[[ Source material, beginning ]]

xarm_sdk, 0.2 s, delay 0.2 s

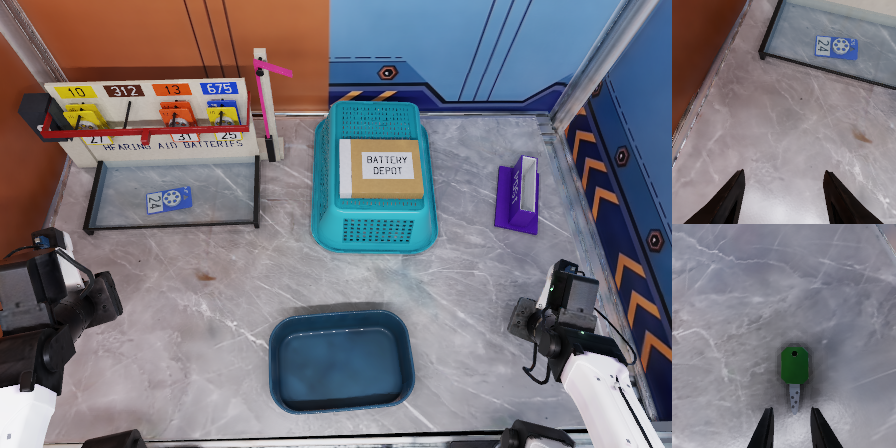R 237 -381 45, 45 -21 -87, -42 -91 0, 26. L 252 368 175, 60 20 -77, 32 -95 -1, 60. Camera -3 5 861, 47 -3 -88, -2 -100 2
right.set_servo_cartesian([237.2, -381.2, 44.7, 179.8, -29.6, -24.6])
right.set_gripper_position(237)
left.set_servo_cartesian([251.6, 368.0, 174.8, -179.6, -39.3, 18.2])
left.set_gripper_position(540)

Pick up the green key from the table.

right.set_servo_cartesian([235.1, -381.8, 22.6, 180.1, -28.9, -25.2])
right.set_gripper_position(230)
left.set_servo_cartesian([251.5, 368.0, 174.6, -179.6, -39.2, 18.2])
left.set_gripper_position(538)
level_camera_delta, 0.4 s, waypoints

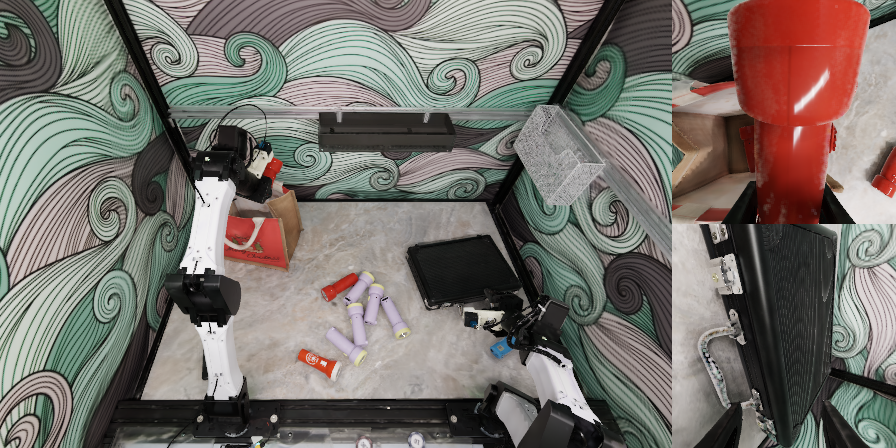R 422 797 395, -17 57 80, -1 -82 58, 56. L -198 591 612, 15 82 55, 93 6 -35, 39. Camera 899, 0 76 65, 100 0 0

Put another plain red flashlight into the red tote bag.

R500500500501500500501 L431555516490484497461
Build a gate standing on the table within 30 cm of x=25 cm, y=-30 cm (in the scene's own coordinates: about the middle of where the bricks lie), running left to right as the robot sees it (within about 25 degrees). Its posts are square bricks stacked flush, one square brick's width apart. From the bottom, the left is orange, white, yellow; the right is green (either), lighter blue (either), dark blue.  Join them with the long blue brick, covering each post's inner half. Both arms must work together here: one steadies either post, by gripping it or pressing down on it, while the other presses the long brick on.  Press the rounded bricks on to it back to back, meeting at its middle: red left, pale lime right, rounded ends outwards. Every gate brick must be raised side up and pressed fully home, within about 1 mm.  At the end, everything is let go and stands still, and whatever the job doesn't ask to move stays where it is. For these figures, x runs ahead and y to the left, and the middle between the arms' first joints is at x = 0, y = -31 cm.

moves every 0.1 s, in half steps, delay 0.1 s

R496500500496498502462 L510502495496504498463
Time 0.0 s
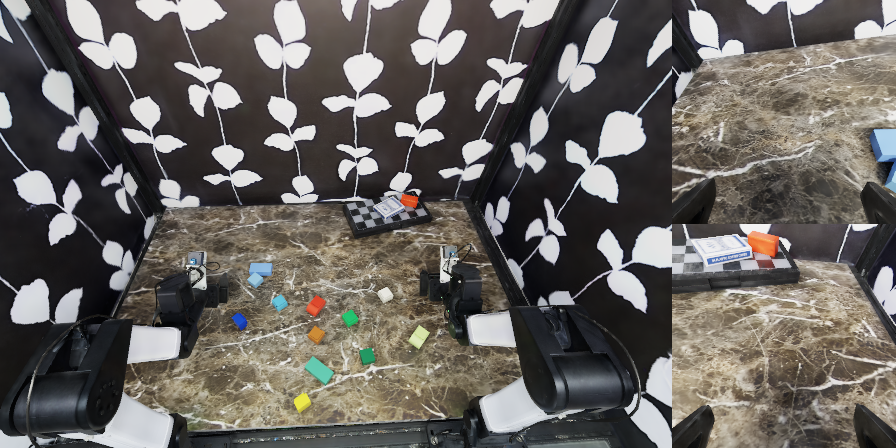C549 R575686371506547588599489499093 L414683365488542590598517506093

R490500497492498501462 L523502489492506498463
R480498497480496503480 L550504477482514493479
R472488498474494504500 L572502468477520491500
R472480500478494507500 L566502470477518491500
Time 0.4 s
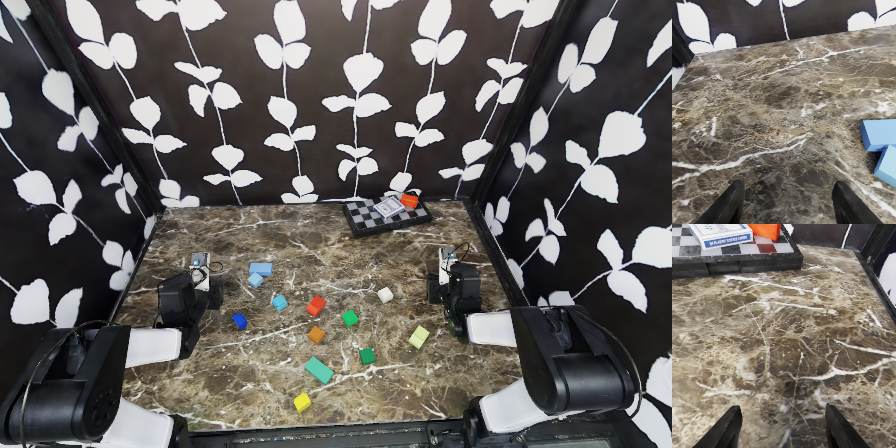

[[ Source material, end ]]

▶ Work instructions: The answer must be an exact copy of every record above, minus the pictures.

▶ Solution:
xarm_sdk, 0.2 s, delay 0.2 s

R 237 -381 45, 45 -21 -87, -42 -91 0, 26. L 252 368 175, 60 20 -77, 32 -95 -1, 60. Camera -3 5 861, 47 -3 -88, -2 -100 2
right.set_servo_cartesian([237.2, -381.2, 44.7, 179.8, -29.6, -24.6])
right.set_gripper_position(237)
left.set_servo_cartesian([251.6, 368.0, 174.8, -179.6, -39.3, 18.2])
left.set_gripper_position(540)

Pick up the green key from the table.

right.set_servo_cartesian([235.1, -381.8, 22.6, 180.1, -28.9, -25.2])
right.set_gripper_position(230)
left.set_servo_cartesian([251.5, 368.0, 174.6, -179.6, -39.2, 18.2])
left.set_gripper_position(538)
level_camera_delta, 0.4 s, waypoints

R 422 797 395, -17 57 80, -1 -82 58, 56. L -198 591 612, 15 82 55, 93 6 -35, 39. Camera 899, 0 76 65, 100 0 0

Put another plain red flashlight into the red tote bag.

R500500500501500500501 L431555516490484497461
Build a gate standing on the table within 30 cm of x=25 cm, y=-30 cm (in the scene's own coordinates: about the middle of where the bricks lie), running left to right as the robot sees it (within about 25 degrees). Its posts are square bricks stacked flush, one square brick's width apart. From the bottom, the left is orange, white, yellow; the right is green (either), lighter blue (either), dark blue.  Join them with the long blue brick, covering each post's inner half. Both arms must work together here: one steadies either post, by gripping it or pressing down on it, while the other presses the long brick on.  Press the rounded bricks on to it back to back, meeting at its middle: red left, pale lime right, rounded ends outwards. Every gate brick must be raised side up and pressed fully home, within about 1 mm.  At the end, everything is let go and stands still, and whatever the job doesn't ask to move stays where it is. For these figures, x runs ahead and y to the left, and the middle between the arms' first joints is at x = 0, y = -31 cm.

moves every 0.1 s, in half steps, delay 0.1 s

R496500500496498502462 L510502495496504498463
Time 0.0 s
C549 R575686371506547588599489499093 L414683365488542590598517506093

R490500497492498501462 L523502489492506498463
R480498497480496503480 L550504477482514493479
R472488498474494504500 L572502468477520491500
R472480500478494507500 L566502470477518491500
Time 0.4 s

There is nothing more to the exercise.